It seems that, as time goes on, Halloween is becoming an ever more popular holiday. It has moved from being a children’s celebration to one that is equally observed by adults. In the Catholic liturgy, it is merely the eve of All Saints Day, which continues to diminish in importance as Christianity slowly recedes. The next day, All Souls Day—November 2—is the Mexican Dia de los Muertos, the Day of the Dead.
What with all the horror films and Stephen King novels and Jack O’Lanterns, Halloween tends to flirt with death without really facing it. As a culture, we tend to stay in the outskirts of death without descending into the center of it. The skulls and skeletons we affect are free of putrefaction and stench.

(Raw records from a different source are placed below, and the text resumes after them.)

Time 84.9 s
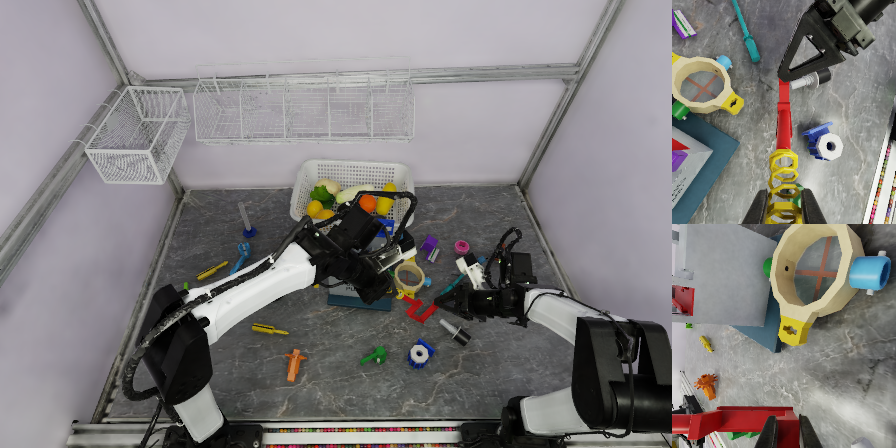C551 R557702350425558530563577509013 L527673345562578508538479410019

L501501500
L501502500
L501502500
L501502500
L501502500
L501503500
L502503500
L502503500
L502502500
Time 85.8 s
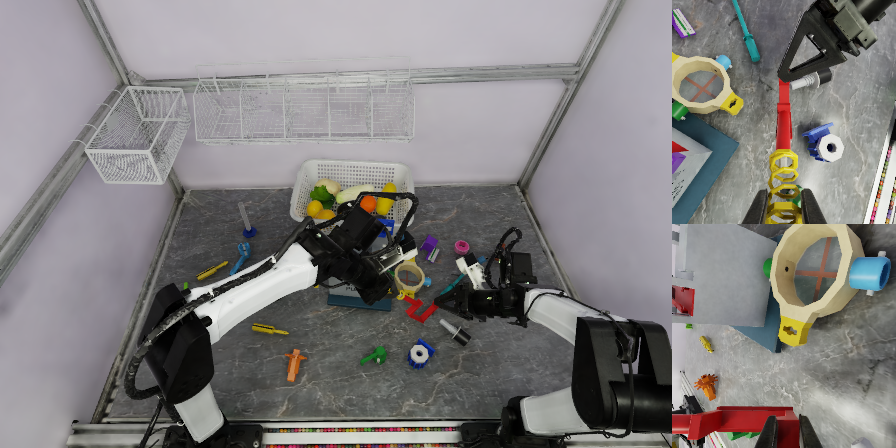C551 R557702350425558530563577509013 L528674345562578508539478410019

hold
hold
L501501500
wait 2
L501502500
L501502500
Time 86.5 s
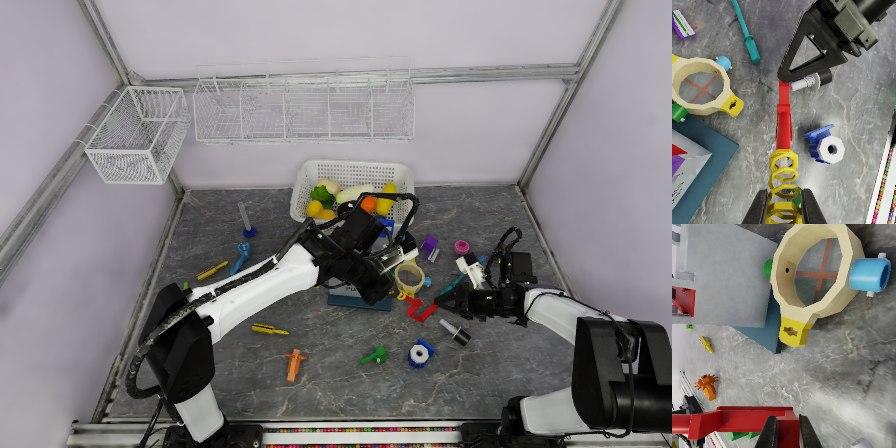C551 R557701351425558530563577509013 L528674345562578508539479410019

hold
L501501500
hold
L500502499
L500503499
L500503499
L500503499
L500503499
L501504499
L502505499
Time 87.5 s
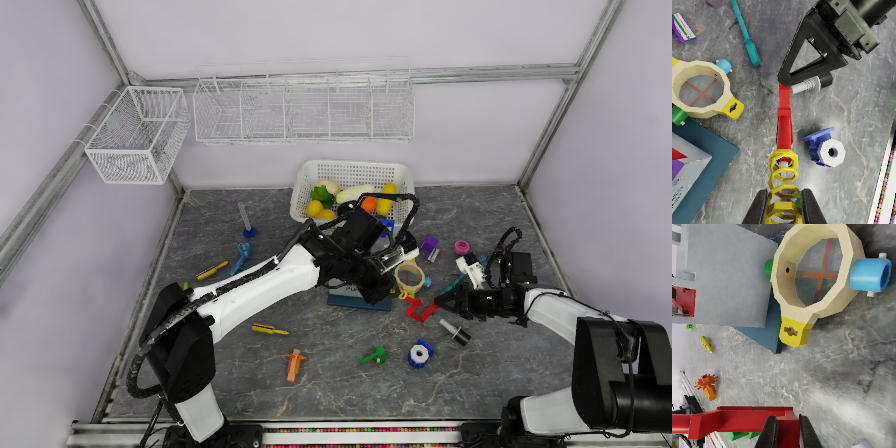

When I was a student at Dartmouth College, I spent four years in the remote Middle Wigwam dormitory (later re-christened McLane Hall). To get to the center of campus, I had to pass along the northern edge of the Hanover, New Hampshire cemetery, which has tombstones dating back to the 18th century, as Dartmouth was founded in 1769. It was an eerie experience, especially when walking home at night after a movie, play, or visit to Baker Library. Yet it looked nothing like the fantasy cemetery pictured above. Even the much older Copps Hill Burying Ground in Boston, where Cotton and Increase Mather are interred, is nowhere near as nasty as a typical horror film cemetery.
We like to keep our cemeteries on the neat side else no one would want to visit them. That’s because we are forced to acknowledge death, but we’d rather not think about it. And when we do, we use typical horror themes to frighten ourselves before returning to normality. Among these are vampires, zombies, Frankenstein monsters, ghosts, hauntings, mummies, shock operas like Hitchcock’s Psycho, demons, goblins, and so on. In fact, most of these themes are wildly fictional and outside the experience of most everyone.
Absent from most of these themes is the real sting of death: a numbing sense of loss of our loved ones and the realization that we will not escape the same fate.
So celebrate Halloween by all means. I certainly do. This month I read Thomas Ligotti’s stories in Grimscribe and Shirley Jackson’s The Haunting of Hill House. And I just started Sheridan LeFanu’s Uncle Silas (1864).